2016-06-17 09:01:39 | 読書ノート
アルビン・E.ロス『Who Gets What : マッチメイキングとマーケットデザインの新しい経済学』櫻井祐子, 日本経済新聞出版社, 2016.

  経済学。マッチング理論およびマーケットデザイン研究についての一般向け解説書である。著者は2012年のノーベル経済学賞受賞者。本書でも説明されているように、もともとはゲーム理論家だったが、その後に腎臓移植ネットワークの設計や、ボストン市やニューヨーク市の公立学校の入学資格の割当制度の設計に関わってきたとのこと。原書はWho gets what - and why: The new economics of matchmaking and market design (HMH, 2015.)である。

  マッチングとマーケットデザインの位置づけと、実際の応用例の説明が本書の中心となっている。旧来の経済学は「コモディティ」すなわち価格がすべてのシグナルとなる財の市場を扱ってきた。これに対し著者は、価格システムの導入がはばかられるモノの取引もまた「市場」だとする。臓器や、医学生のインターシップ先や、特定の学校への入学資格がそうだ。これらにも最適な配分法がある。そうした方法が著者が定式化した「受入れ保留アルゴリズム」である。(のだが、アルゴリズムの説明は言葉だけによるもので、現実に応用できるほど詳しくない。この点は、新書ながら坂井著『マーケットデザイン』の方が詳細である)。

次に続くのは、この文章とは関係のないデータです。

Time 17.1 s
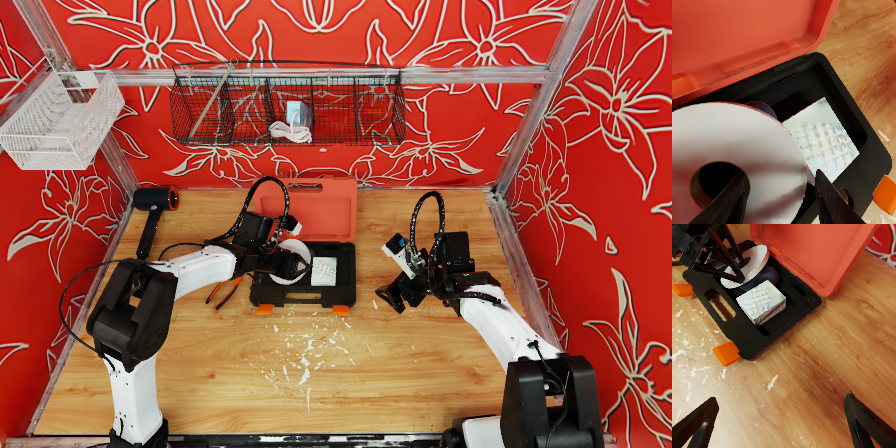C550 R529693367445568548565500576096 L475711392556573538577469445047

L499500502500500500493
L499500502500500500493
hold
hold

とはいえ、本書はこの分野の可能性がよくわかる好著だろう。

  なお、本書の標題紙およびカバーのタイトル表記と、奥付のタイトル表記が異なっている。前者には微妙なフォントでどこにかかるのかわからない"and Why"の記載があるが、後者にはない。また、それぞれ"フー・ゲッツ・ホワット"というカタカナ表記も入っている。図書館情報学者という職業柄、この点を図書館の目録や販売書誌がどう処理しているのかが気になってしまい、ちょこっとだけ調べた。結果は下記。アルファベットを半角にするか全角にするかだけで決断を迫られる領域なのだが、それに加えて主副および相互の関係がわかりづらい語句が並んでおり、カタロガー泣かせの本である。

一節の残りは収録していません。